= Drue Cressener =

Drue Cressener (c. 1642 – 1718) was an English clergyman and theological writer, known as an interpreter of the Apocalypse.

==Life==
He was a native of Bury St. Edmunds, Suffolk. He was educated at Christ's College, Cambridge where he matriculated as a sizar in 1658 aged 16; and at Pembroke College, Cambridge to which he migrated in 1661. He graduated B.A. 1661, M.A. 1685, B.D. 1703, D.D. 1708. He was elected a fellow of Pembroke on 29 August 1662.

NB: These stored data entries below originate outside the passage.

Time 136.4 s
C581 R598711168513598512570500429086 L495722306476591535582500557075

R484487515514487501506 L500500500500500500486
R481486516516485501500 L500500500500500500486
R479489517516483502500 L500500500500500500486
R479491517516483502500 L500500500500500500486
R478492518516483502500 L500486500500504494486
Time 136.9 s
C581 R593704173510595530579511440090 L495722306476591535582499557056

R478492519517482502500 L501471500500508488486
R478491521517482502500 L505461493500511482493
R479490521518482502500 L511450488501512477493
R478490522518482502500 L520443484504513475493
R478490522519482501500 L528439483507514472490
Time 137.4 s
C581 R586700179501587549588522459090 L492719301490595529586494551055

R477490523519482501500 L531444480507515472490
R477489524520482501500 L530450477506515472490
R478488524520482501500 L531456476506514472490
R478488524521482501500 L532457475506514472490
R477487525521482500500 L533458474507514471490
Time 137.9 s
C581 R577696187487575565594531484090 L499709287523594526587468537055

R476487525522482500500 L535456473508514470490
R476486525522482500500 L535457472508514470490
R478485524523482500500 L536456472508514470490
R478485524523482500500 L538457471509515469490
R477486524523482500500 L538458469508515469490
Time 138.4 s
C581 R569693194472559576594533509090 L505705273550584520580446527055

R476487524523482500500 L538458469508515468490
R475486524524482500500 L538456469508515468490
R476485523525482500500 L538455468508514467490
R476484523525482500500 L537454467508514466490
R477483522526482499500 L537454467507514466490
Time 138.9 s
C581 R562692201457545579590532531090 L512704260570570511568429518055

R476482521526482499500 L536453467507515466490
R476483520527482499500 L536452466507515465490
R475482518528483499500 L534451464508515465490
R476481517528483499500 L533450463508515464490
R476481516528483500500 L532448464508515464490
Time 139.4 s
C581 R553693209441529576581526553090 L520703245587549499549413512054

He became treasurer of Framlingham, Suffolk, and vicar of Waresley, Huntingdonshire in 1677, and junior proctor of the University of Cambridge in 1678. On 14 January 1678 he was presented to the vicarage of Soham, Cambridgeshire, and on 12 December 1700 he was collated to a prebend in Ely Cathedral. He died at Soham on 20 February 1718.

==Works==
His works are:

- 'The Judgements of God upon the Roman Catholick Church; in a prospect of several approaching revolutions, in explication of the Trumpets and Vials in the Apocalypse, upon principles generally acknowledged by Protestant interpreters,' London, 1689.
- 'A Demonstration of the first Principles of Protestant applications of the Apocalypse. Together with the consent of the Ancients concerning the fourth beast of the 7th of Daniel, and the beast in the Revelations,' London, 1690.